Pro-inflammatory physiological changes in SAMR1 and SAMP8 cultures were evaluated by the levels of nitric oxide and cytokine release. The results are shown in Figure 2B. Mixed glial cultures increased nitric oxide generation following treatment with LPS + IFN, as determined by nitrite accumulation in the culture media. This response was higher in SAMP8 cultures than SAMR1 cultures [two-way ANOVA, main effect of treatment: F(1,74) = 89.93, p < 0.0001; main effect of strain: F(1,74) = 3.992, p = 0.0494; effect of strain × treatment interaction: F(1,74) = 6.255, p = 0.0146]. SAMP8 pure microglia cultures also showed higher nitric oxide generation than SAMR1 microglia, although the effect of treatment or strain × treatment interaction did not reach significance [two-way ANOVA, main effect of strain: F(1,75) = 12.61, p = 0.0007]. However, there was a tendency for a difference between nitric oxide levels after LPS + IFN injury in SAMR1 and SAMP8 microglia that was significant by a direct Student’s t–test comparison (not indicated in the figure) [t(44) = 2.706, p = 0.010].

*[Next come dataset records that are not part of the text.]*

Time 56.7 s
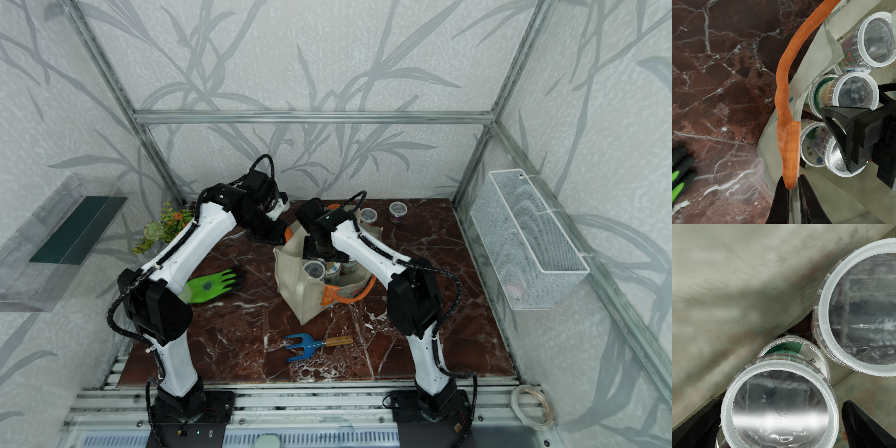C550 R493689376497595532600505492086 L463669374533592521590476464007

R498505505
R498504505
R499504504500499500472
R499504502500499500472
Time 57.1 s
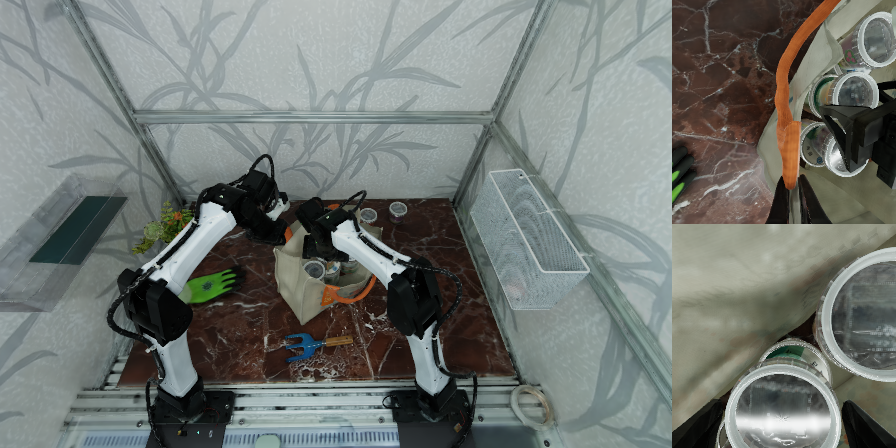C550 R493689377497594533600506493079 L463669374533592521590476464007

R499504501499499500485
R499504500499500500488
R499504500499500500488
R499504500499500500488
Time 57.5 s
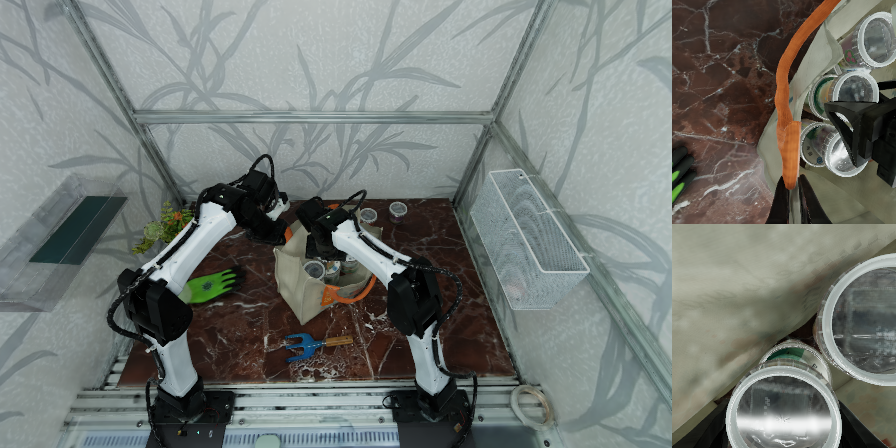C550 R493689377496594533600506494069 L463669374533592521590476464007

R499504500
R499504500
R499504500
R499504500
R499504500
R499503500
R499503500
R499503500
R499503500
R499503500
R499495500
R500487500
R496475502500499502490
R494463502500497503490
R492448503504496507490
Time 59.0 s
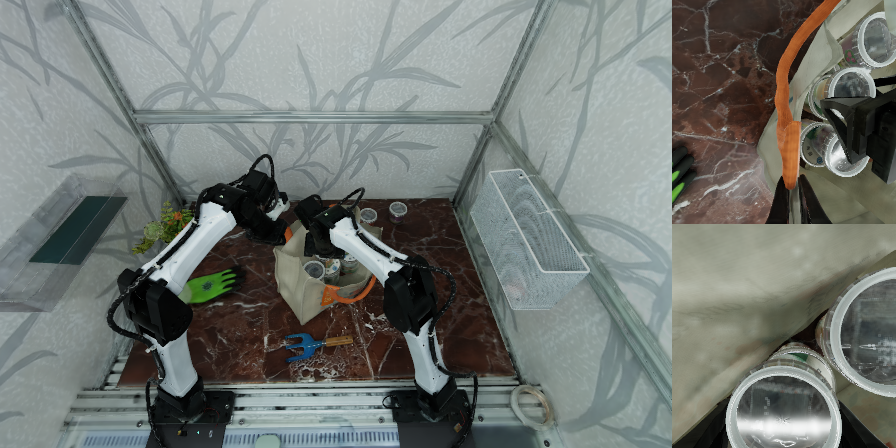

As a whole, glial cell cultures obtained from newborn brain of SAMP8 mice showed higher responsiveness to a pro-inflammatory LPS + IFN injury than those of SAMR1 mice. This effect was primarily driven by microglia, as demonstrated by nitric oxide generation in control and stimulated conditions in pure microglia cultures. Furthermore, the morphological analysis confirmed a state of basal activation, as shown by a higher number of cells with globular morphology, and a hyperreactivity to LPS + IFN, as shown by an increase in the total number and in the percentage of activated SAMP8 microglia.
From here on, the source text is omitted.